Ecco, questo teatro fisico, di riferimento classico, ma anche ellenistico dell'Asia minore, o
ancora nell'aura di uno spazio palladiano, stanno al cinema, al CINEKOLOSSAL in particolare,
come un omaggio: per la coloritura, per la restituzione, per le citazioni come la scritta in capitale
romana che sembra titolo di testa o da manifesto, e ancora la musica incessante che diventa colonna
sonora.
Certo la resa cinematografica è spuria perché intrisa di lessico e di segno teatrale. E sempre con
riferimento a pellicole storiche, quello di Pascoe è l'Antonio e Cleopatra epico, e 'biblico', su cui
incombe il Mosè della spartizione delle acque d'Egitto ne I dieci comandanti, film di Cecil B. De
Mille (1956). I protagonisti principali, di stampo teatrale, nelle intenzioni della regia introspettivi,
tendono così a stemperarsi e svanire, assorbiti dalla potenza della scena.

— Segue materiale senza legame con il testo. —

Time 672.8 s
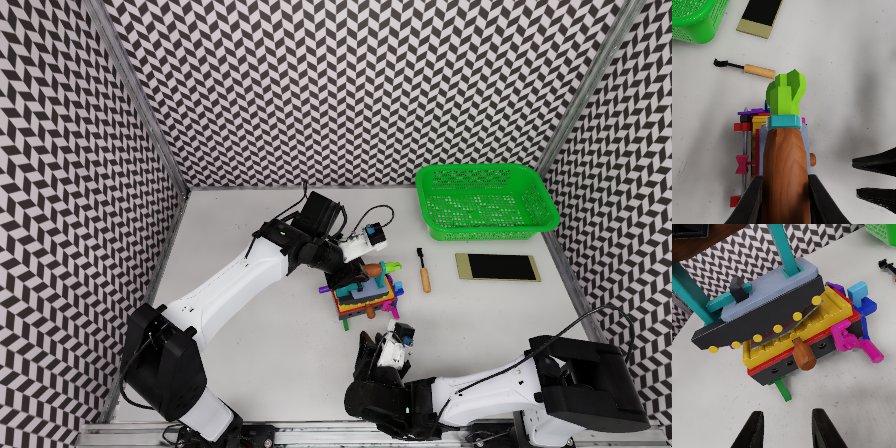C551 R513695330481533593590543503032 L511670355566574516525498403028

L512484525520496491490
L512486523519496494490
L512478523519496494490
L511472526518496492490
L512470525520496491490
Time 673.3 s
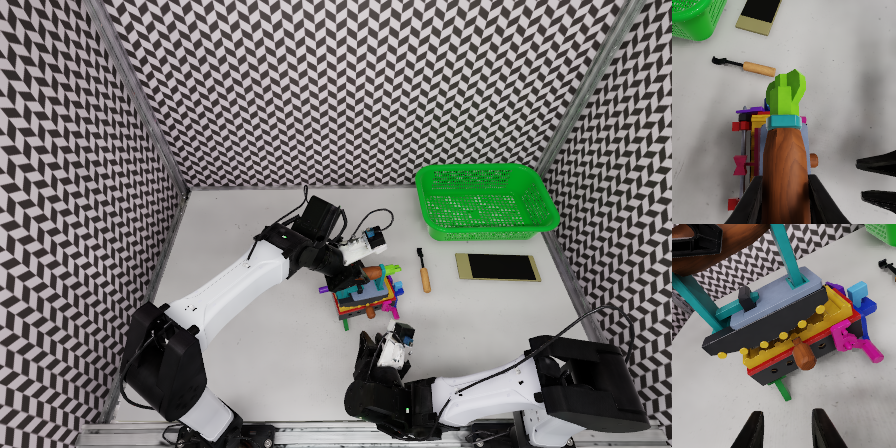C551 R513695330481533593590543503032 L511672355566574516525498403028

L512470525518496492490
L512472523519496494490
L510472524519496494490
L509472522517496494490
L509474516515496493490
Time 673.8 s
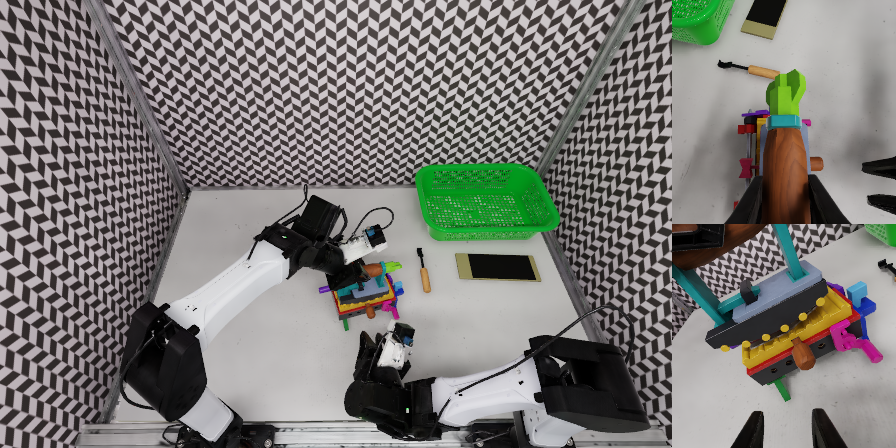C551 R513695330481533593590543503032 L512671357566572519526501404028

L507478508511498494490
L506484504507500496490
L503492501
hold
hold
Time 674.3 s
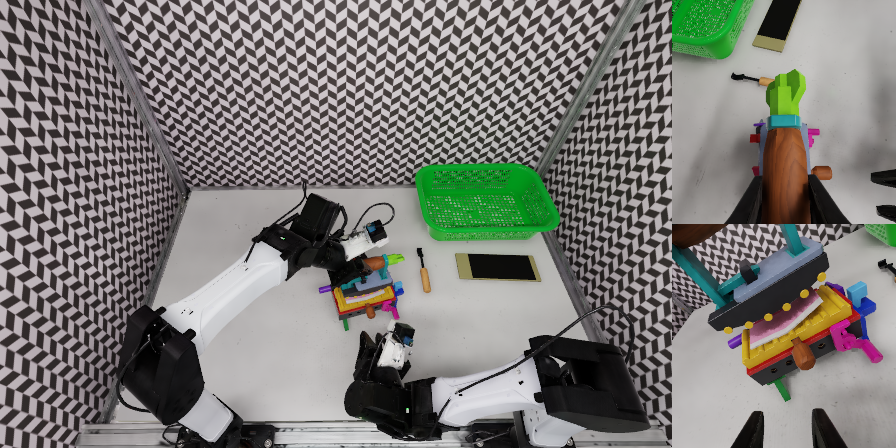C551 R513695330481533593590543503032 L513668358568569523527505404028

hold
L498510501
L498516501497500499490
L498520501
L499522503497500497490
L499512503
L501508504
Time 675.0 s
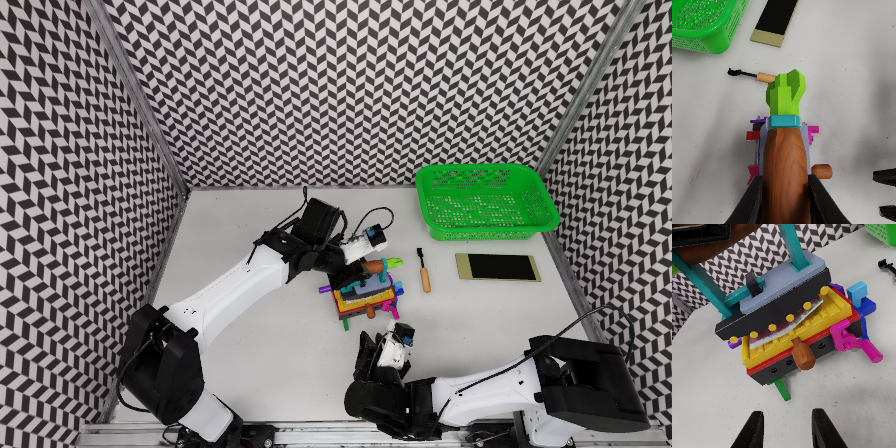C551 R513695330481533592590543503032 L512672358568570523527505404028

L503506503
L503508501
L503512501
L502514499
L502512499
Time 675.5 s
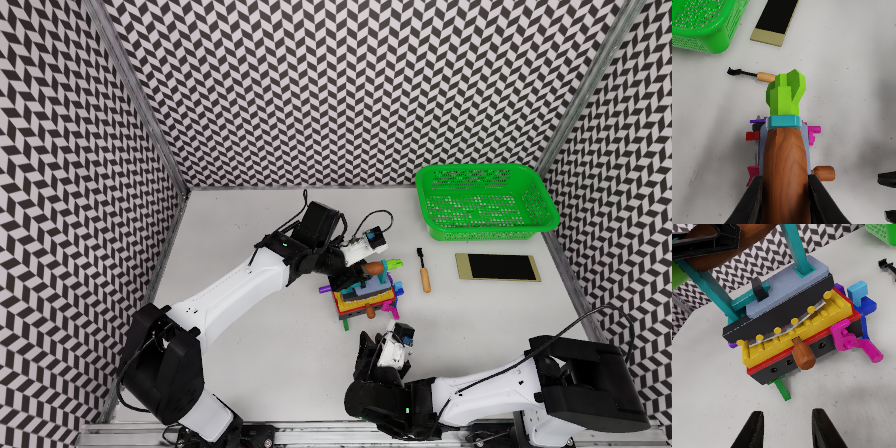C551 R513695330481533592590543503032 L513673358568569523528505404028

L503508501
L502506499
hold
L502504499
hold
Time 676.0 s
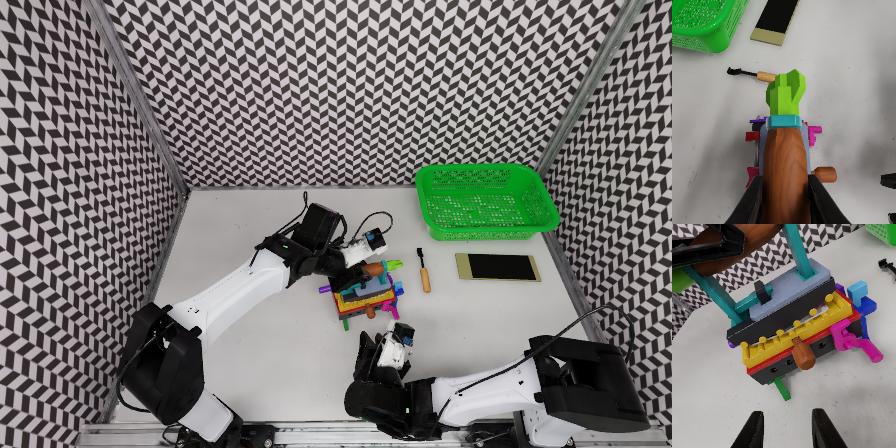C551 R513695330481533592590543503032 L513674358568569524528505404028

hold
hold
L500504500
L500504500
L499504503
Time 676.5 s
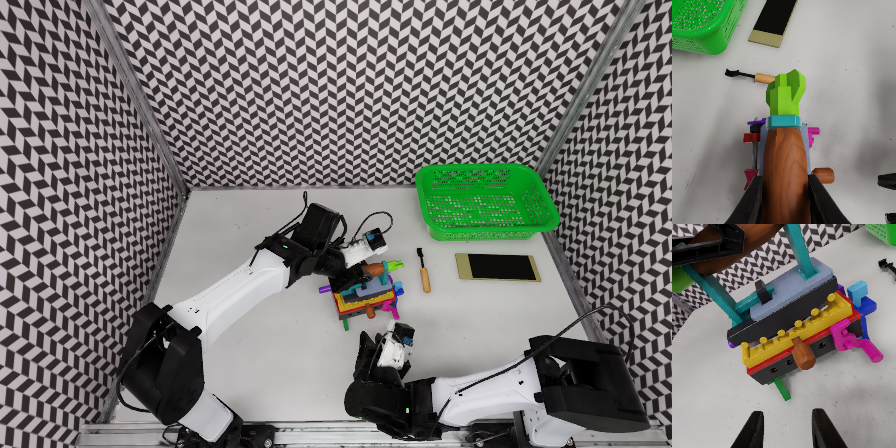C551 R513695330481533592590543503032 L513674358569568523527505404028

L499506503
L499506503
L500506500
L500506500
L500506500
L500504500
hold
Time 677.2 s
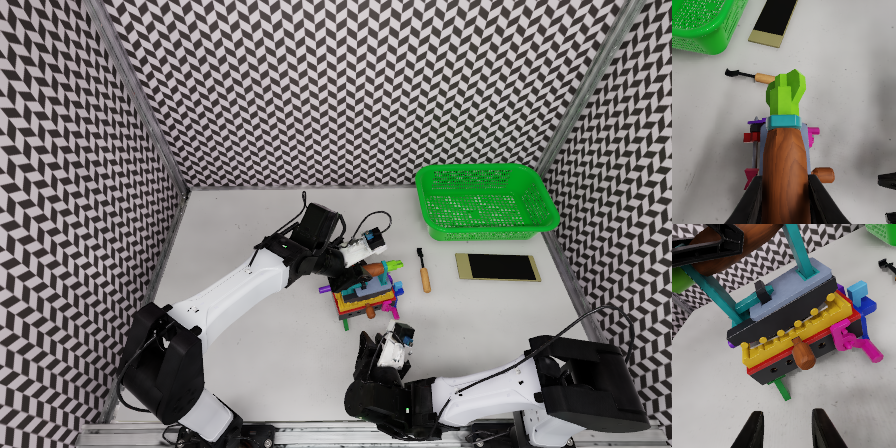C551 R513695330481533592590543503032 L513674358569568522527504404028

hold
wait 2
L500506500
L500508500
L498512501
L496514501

C'è dunque uno scarto: il nucleo che è tragedia d’amore e dramma politico, intenzione alla
riflessione sul dubbio tra passione e ragione, sullo sfondo del grande tema del potere, ne esce a
nostro avviso sovrastato da un'altra potenza, quella della scena in proiezione, grandiosa, altisonante,
e della pregevole e bella fattura del costume, che insieme tendono ad estinguere la complessità,
l'ambiguità del personaggio shakespeariano, forse in ragione della resa di un cast che deve ancora
essere messa a punto.
Non c'è dubbio che questa soverchia capacità, il metaforico potere del 'mondo' sul personaggio,
potrebbe diventare davvero una chiave di lettura dell'opera, purchè si recuperi anche il valore del
dettato shakespeariano - specie nell'interpretazione attorale, con ritmo, alternanza e modulazione - e
dunque l'ascendente sul pubblico.
All'esordio è ancora evidente la giustapposizione dei registri intertretativi, che slega e dissolve a
tratti il coinvolgimento emozionale disperdendolo all'inseguimento delle parti. Insomma una
commistione di tante idee, anche molto interessanti, da sviluppare e mettere a fuoco, e se
sperimentazione dev'essere che sia, il Licinium potrebbe essere luogo deputato a questo perchè
'l'opera contemporanea' di Shakesperare diventi un corpo solo, la sintesi di linguaggi e forme
ambigue che trovano nuova risoluzione.